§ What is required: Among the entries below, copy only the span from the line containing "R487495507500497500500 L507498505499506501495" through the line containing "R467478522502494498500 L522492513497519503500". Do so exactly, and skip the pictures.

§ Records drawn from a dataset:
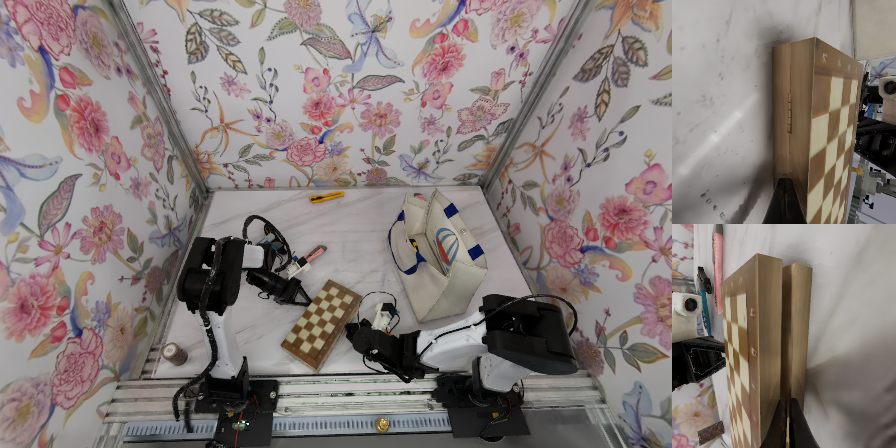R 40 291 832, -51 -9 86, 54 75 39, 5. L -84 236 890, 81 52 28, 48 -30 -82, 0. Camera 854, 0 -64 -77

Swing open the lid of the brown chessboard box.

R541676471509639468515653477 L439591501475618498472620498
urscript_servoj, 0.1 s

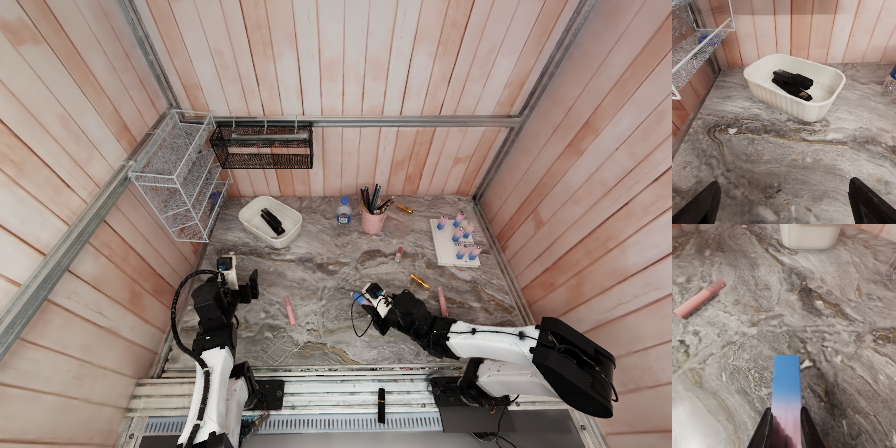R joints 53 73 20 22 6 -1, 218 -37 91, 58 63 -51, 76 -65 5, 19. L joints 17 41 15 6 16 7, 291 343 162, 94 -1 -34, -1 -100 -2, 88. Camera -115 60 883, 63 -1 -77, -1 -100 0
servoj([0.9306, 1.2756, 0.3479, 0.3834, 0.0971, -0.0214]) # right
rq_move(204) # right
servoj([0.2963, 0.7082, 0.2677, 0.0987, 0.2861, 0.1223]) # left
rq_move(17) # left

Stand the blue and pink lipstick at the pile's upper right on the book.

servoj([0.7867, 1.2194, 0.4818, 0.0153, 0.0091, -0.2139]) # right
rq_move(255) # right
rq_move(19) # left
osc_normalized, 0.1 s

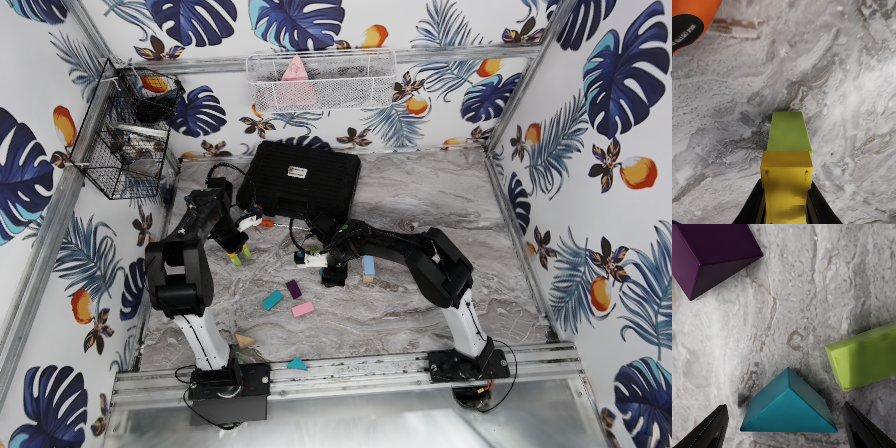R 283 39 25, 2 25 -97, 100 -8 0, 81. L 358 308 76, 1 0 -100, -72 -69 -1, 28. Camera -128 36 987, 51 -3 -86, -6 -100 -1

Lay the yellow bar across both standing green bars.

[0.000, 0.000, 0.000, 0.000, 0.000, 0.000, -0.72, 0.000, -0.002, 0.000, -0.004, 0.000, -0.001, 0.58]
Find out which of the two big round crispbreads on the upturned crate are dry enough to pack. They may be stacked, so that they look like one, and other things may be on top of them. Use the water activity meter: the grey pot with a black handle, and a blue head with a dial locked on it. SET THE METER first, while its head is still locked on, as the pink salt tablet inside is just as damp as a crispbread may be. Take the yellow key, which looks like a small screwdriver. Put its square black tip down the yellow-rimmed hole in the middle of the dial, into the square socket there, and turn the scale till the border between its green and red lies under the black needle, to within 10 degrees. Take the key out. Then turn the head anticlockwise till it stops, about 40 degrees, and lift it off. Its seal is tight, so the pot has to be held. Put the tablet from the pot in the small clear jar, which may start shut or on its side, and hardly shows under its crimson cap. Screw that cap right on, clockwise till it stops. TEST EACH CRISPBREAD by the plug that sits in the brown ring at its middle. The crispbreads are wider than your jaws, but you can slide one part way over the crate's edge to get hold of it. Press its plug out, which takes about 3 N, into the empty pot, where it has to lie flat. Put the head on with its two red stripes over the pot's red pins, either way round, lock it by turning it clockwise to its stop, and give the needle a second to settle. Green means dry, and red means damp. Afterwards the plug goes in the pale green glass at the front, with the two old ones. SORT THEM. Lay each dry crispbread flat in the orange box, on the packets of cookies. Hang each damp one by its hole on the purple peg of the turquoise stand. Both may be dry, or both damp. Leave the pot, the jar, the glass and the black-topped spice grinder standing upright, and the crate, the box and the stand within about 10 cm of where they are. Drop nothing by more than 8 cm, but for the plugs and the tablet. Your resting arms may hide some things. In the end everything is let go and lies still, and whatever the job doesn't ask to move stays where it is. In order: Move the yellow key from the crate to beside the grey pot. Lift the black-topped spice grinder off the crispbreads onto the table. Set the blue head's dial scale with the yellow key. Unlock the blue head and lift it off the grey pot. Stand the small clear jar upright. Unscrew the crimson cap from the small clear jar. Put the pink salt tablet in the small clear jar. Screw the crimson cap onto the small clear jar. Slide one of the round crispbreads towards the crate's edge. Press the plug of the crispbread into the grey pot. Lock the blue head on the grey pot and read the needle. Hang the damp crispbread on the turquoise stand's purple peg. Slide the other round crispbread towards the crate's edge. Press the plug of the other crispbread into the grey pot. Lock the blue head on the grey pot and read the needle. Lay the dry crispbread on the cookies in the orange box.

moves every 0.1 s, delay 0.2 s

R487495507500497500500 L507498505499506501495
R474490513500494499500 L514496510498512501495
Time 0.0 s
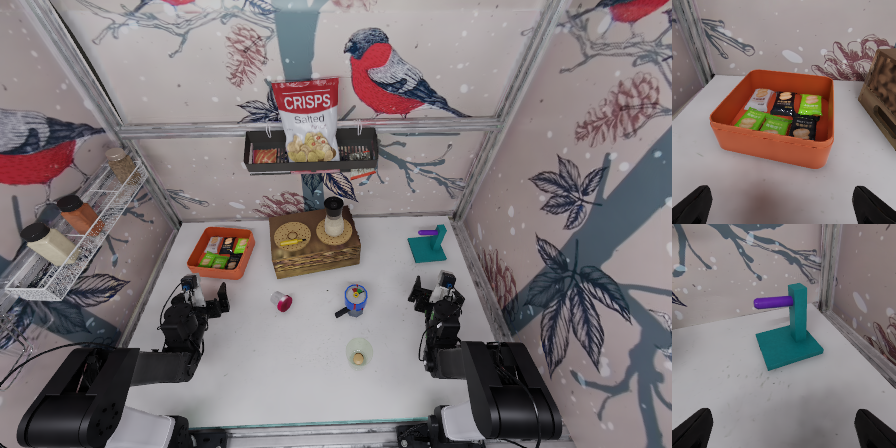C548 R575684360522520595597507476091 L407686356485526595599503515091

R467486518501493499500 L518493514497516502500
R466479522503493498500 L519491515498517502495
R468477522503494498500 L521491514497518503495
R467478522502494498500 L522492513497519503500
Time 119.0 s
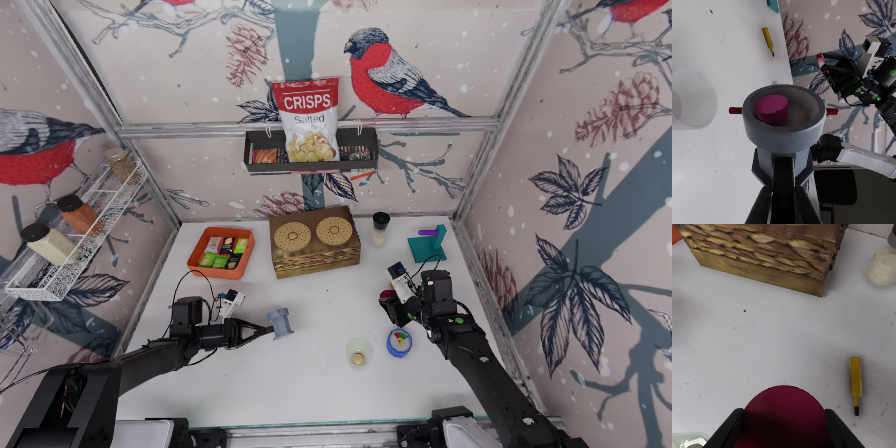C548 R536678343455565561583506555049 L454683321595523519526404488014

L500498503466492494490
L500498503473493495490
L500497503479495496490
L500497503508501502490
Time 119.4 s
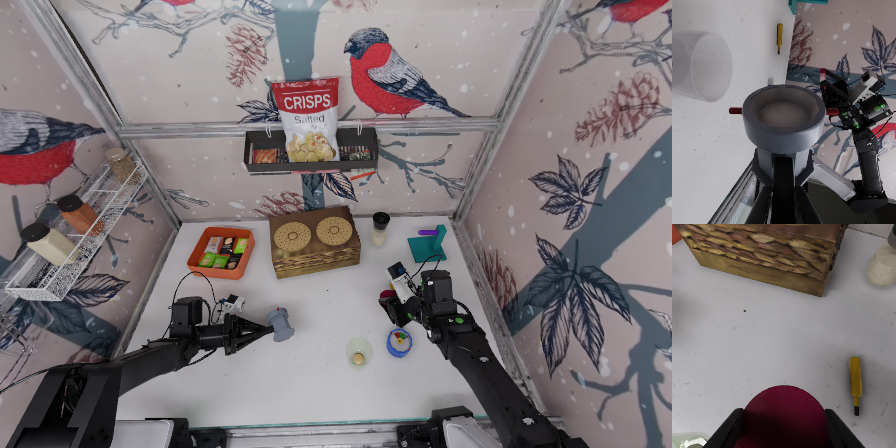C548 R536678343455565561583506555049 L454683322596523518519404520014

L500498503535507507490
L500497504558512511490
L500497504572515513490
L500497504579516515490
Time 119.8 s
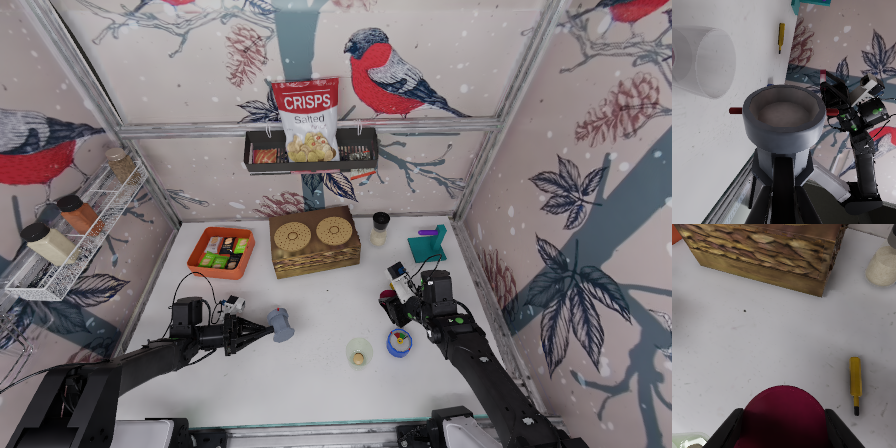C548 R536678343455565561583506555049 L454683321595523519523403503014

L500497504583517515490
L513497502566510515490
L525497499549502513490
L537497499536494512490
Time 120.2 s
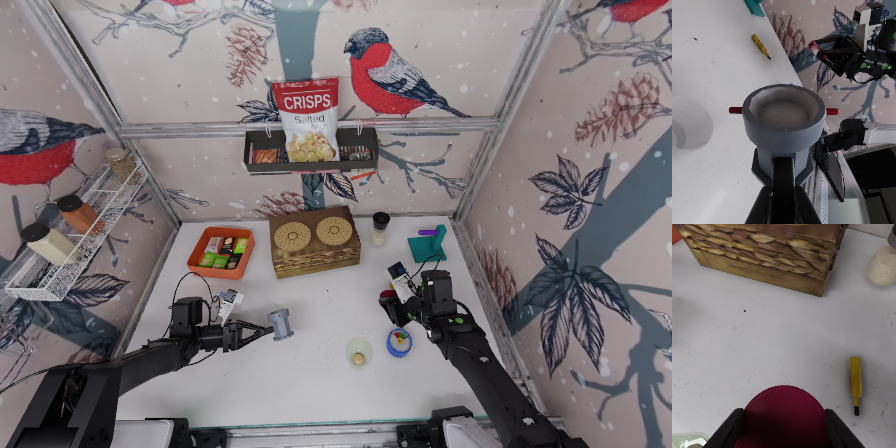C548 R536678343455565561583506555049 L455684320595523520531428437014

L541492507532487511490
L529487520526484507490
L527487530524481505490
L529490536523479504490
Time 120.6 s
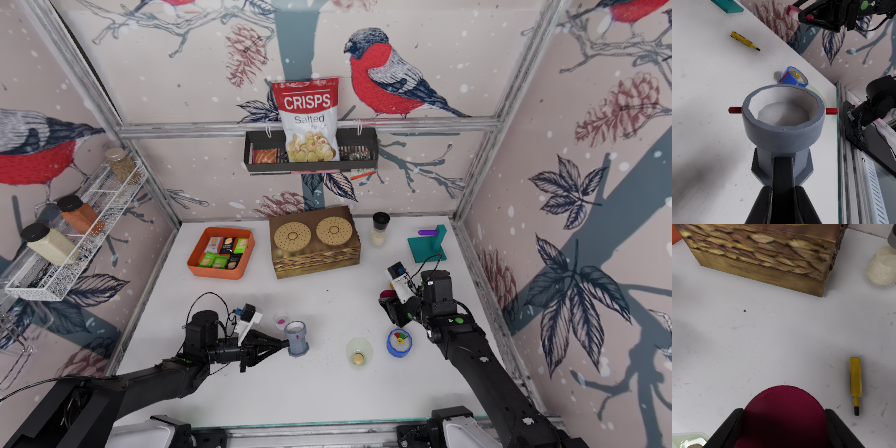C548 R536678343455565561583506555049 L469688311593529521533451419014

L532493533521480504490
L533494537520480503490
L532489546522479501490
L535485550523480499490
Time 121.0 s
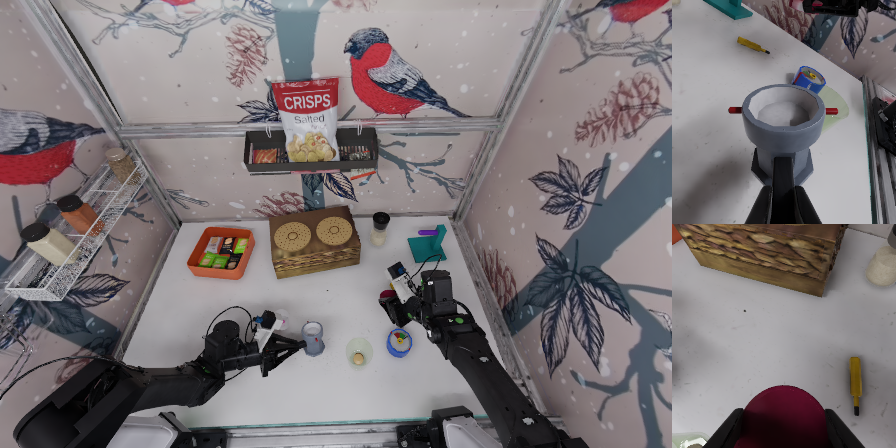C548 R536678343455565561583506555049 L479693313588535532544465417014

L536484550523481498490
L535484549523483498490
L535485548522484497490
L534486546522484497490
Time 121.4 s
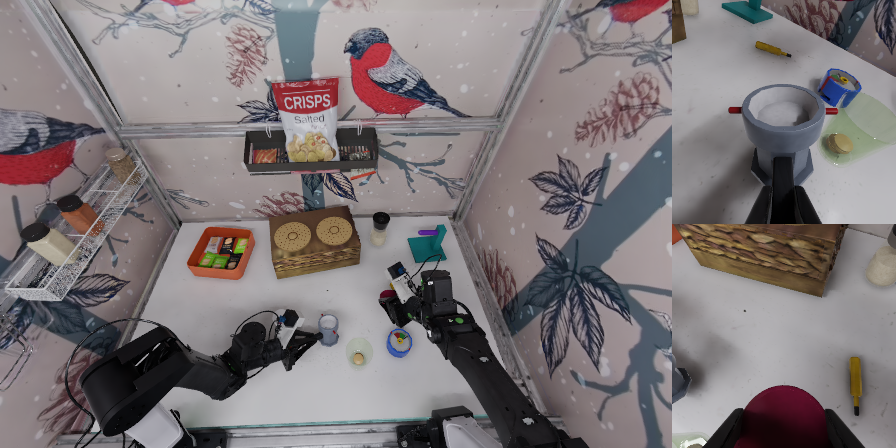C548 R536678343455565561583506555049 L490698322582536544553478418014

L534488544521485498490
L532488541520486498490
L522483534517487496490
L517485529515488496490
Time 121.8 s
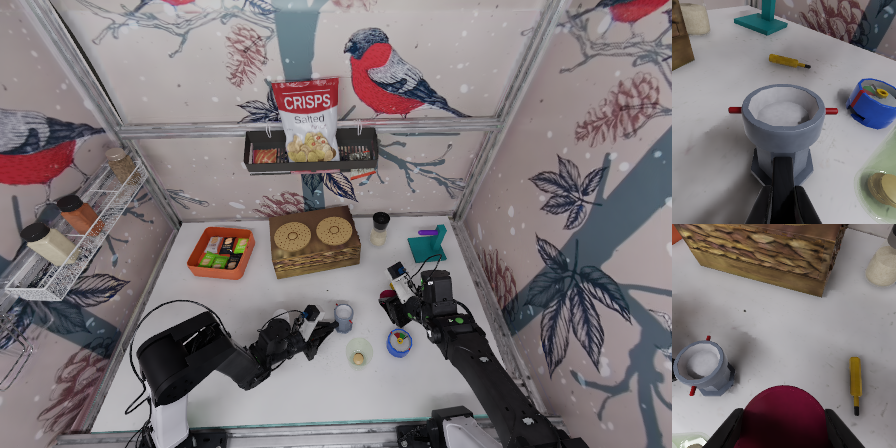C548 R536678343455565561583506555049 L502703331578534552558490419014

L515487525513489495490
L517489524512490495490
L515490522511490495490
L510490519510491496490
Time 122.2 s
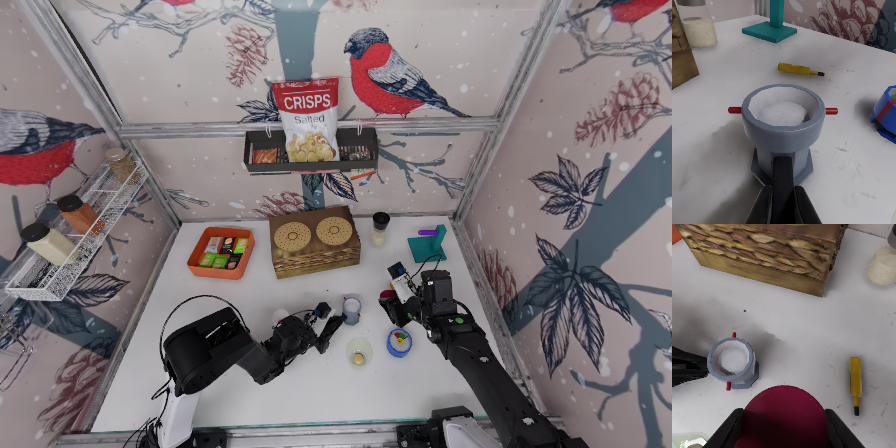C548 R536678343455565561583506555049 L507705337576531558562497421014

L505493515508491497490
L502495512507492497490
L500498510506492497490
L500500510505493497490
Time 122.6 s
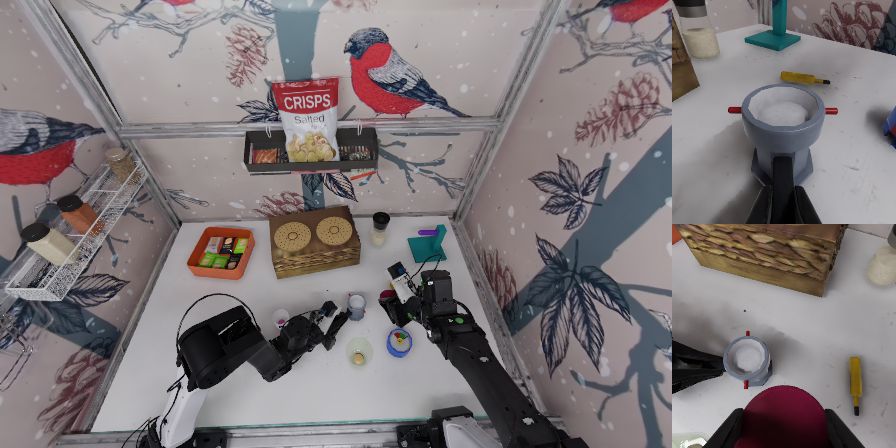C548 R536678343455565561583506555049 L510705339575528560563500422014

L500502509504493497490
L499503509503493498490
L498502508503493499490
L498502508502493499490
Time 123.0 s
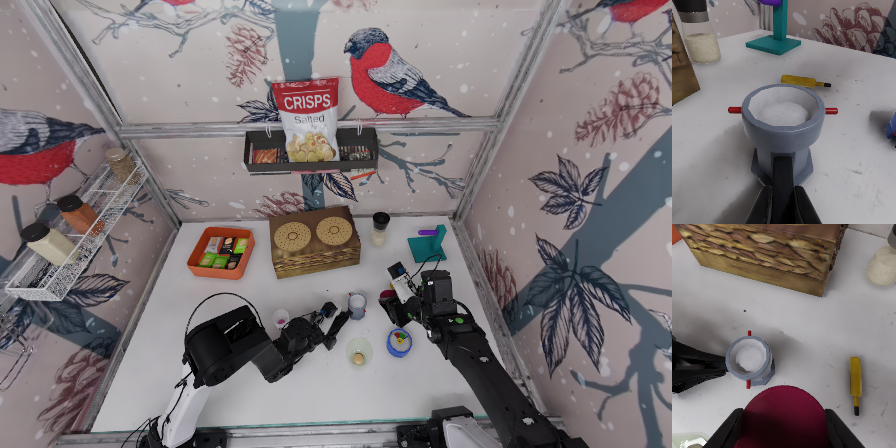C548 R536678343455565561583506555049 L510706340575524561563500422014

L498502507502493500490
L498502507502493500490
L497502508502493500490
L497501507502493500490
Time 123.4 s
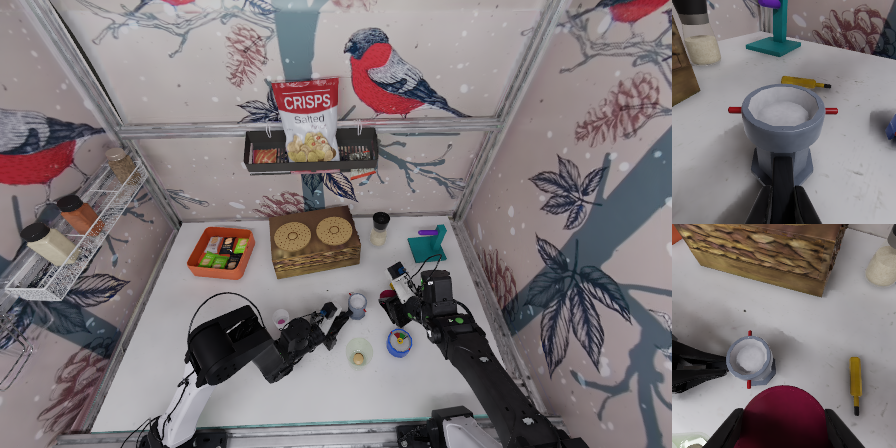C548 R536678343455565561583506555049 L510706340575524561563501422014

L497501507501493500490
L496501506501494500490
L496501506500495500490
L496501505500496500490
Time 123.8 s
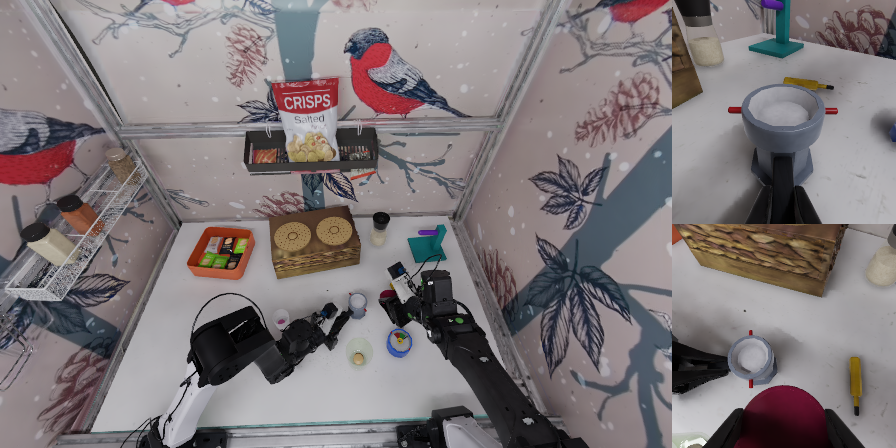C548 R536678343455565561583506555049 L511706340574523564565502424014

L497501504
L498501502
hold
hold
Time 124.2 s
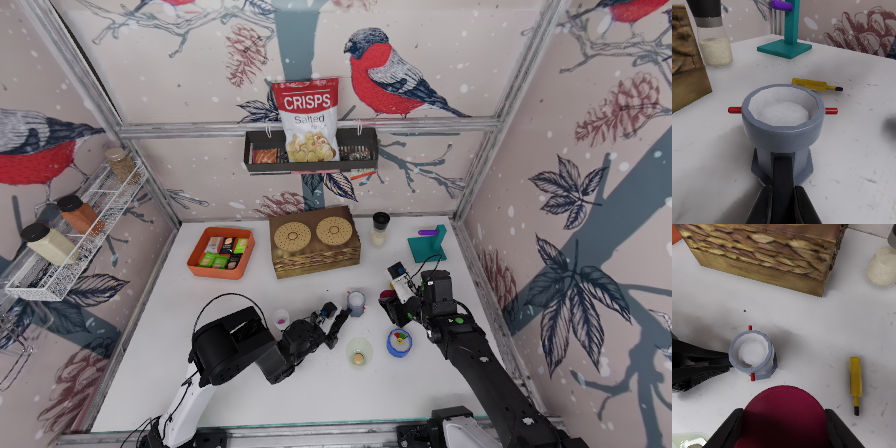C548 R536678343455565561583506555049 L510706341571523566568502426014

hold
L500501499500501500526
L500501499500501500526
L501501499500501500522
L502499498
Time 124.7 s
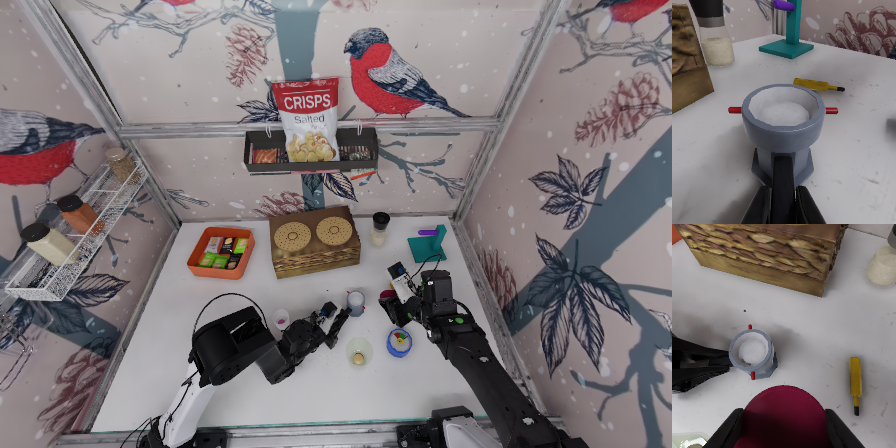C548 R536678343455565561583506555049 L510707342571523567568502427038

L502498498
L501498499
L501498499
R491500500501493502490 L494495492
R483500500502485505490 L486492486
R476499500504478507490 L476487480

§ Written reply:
R487495507500497500500 L507498505499506501495
R474490513500494499500 L514496510498512501495
Time 0.0 s
C548 R575684360522520595597507476091 L407686356485526595599503515091

R467486518501493499500 L518493514497516502500
R466479522503493498500 L519491515498517502495
R468477522503494498500 L521491514497518503495
R467478522502494498500 L522492513497519503500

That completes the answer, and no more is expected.